By our time, and off what we knew at the time, the Virginia exit poll was supposed to come through at midnight. We arrived at the Union bar at five to twelve only for them to tell me they weren't letting me in. No ticket, no paying on the door, piss off. I told Claire and Sam to go in - they had tickets - and stomped off to college, found someone else watching bad period drama on the JCR telly, stomped back out into the quad and kicked a tree.

It hurt a lot. So I rang home and waaaaaaailed. The last time there was an American general election, it was the night before I sat the Biomedical Admissions test and I couldn't stay up all night and I was completely and utterly hopping mad. I was smack in the middle of A-level politics and applying for PPE here, and it feels like a long time ago now. (In the linked entry, I am talking about a brand new pair of boots.

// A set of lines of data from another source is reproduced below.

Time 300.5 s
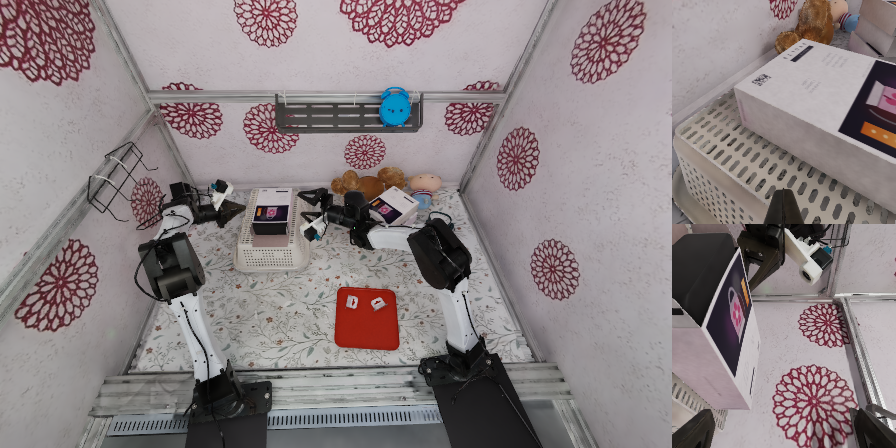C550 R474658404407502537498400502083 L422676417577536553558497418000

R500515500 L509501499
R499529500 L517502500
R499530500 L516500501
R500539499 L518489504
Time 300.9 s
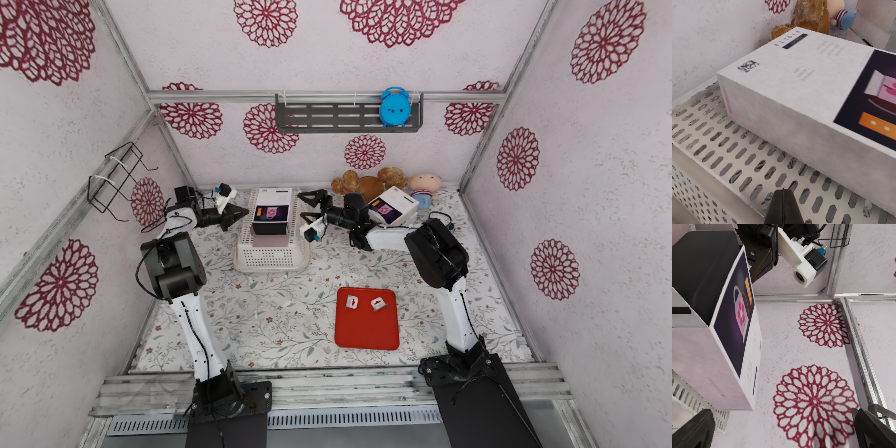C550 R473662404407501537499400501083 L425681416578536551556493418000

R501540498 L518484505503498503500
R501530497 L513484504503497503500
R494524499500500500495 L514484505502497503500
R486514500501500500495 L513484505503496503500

In a twist of irony, those same boots just gave up the ghost this week; the zip came off at the seams.) Anyway, so I missed it last time, and I was missing it this time, and it was all woe.

And then Claire had a genius idea, distracted the guy on the door and while he was gone she let me quietly into the Union and up to the bar. At which point she hugged me enthusiastically and said she'd missed me desperately. Apparently she'd met Sam's tute-partner, a Thatcherite, "and you weren't here, and if you had been you'd have ripped him apart!"

It is so, so nice to know you're loved. I mean that sincerely. I had such a lovely time curled up in the Union bar, drinking cider and eating sweeties and waving "We Support The Democrats" banners at the screen. They had CNN projected up on the big screen, and people were applauding as the Democrats picked up districts and cheering when they picked up states. Sam, who is incredibly well-informed, was feeding me statistics while we both puzzled out how Lieberman won Connecticut, and while we were chatting away, Claire noticed that the guy in front of us turned round every time we said anything remotely left-of-centre. It was amazing - after a while we'd just say "welfare state provision" and "gay rights" and "Hillary Clinton" and he'd swivel round. It was like Pavlov's dogs, it was great. It took Claire saying, "Well, personally I favour communist means of production," before he walked out. We stole his chair.

Finally, at four am, the place was thinning out, there were three states left to be called, and we tramped hom to the flat and pinned up the Democrat banners. I went to bed and slept very soundly for five hours until Claire knocked furiously, dragged me out of bed and yelled, "The Democrats won the House!"

Our less politically obsessive flatmates were a little bemused by the sudden onslaught of propoganda. I made myself a cheerful breakfast, got dressed and sleepily walked to Balliol for a political theory tute. And Chris, my marvellous tutor, took one look at me and said, with affection, "And how late did you stay up last night?"

"Four," I said shamefacedly.

"Why four?"

"The Union chucked us out," I explained.

"Cryptofascists. No," he continued, "seeing as you have been up all night in a good and worthy cause... would you like some coffee?"

He gave me two cups of aromatic espresso and told me my essay was an interesting and shrewd liberal critique, so I sank sleepily into my armchair with a big silly grin, and decided briefly that I do the best subject in the world.

And there you have it. Sam appeared in the evening bearing cautious good news about the Senate, Ben is feeling better, Carousel went well, we had pork mince for dinner, the Democrats dominate Congress and I have the day off tomorrow. Life is pretty much okay.